Deconvoluting Fission Mass Distributions

Measurements of fission mass distributions provide valuable insights into the properties of fissioning systems and the dynamics of the fission process. Pre-neutron emission distributions, essential for codes like the Los Alamos -developed CGMF, are extracted from measured mass distributions since they cannot be directly observed after neutron emission, as the time scale of the fission reaction is too short for direct measurement before the emission. However, obtaining accurate pre-neutron emission distribution requires methods that eliminate the effects of mass resolution and detector inefficiency, which can impact those measurements.
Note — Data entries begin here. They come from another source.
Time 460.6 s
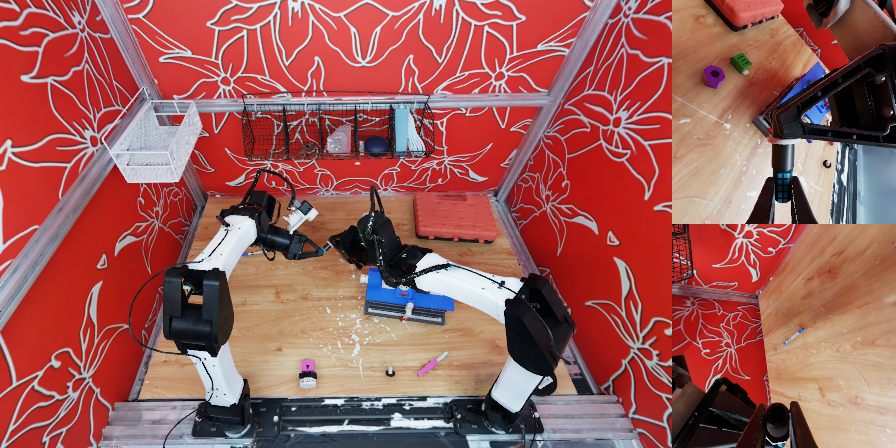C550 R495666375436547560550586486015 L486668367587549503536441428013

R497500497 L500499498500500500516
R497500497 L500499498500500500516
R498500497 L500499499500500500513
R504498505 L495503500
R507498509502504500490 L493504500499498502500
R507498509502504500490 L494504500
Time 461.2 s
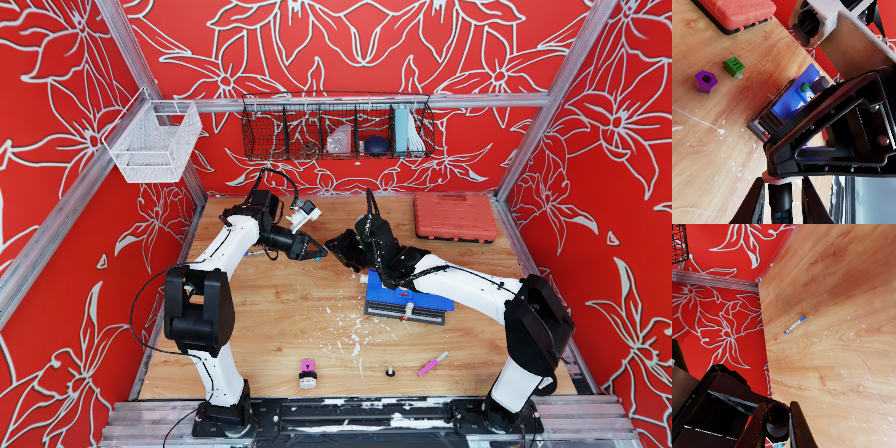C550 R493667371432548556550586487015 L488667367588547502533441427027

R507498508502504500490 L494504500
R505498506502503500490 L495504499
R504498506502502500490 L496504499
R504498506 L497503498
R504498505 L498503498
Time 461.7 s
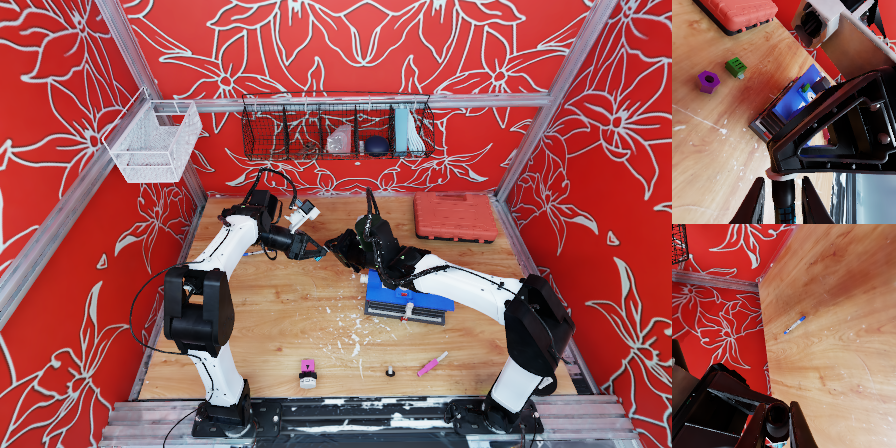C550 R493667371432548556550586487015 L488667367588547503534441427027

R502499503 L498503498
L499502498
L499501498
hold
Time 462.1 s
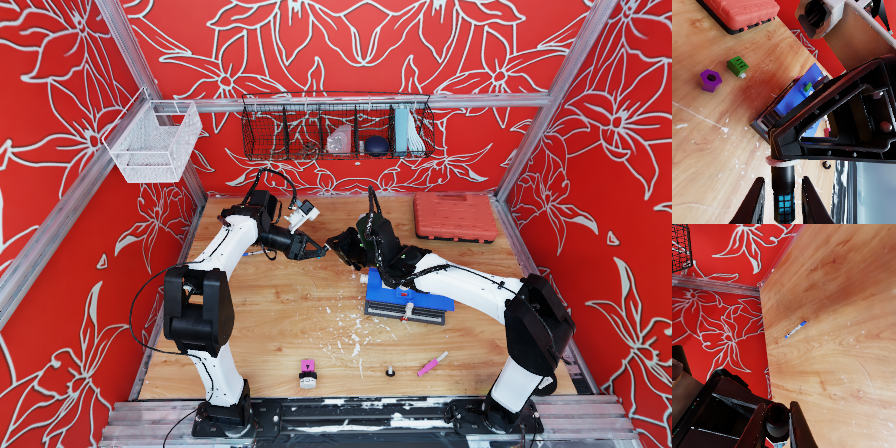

We propose a deblurring technique based on the Richardson-Lucy (RL) algorithm, commonly used in optics for image restoration. The RL algorithm uses the measured mass distributions and a transfer matrix to perform iterative deconvolution. The advantage of this method over others is that it does not assume any predefined shape such as a sum of Gaussians, as in CGMF for the mass distributions.

In this work, we apply the algorithm to the fission fragment mass distributions measured in both spontaneous and neutron-induced fission experiments to extract pre-neutron emission mass distribution. The results from deblurring are then used as inputs to CGMF, and we compare the CGMF results obtained using deblurring inputs with the default CGMF results. We observe good agreement between both sets of results.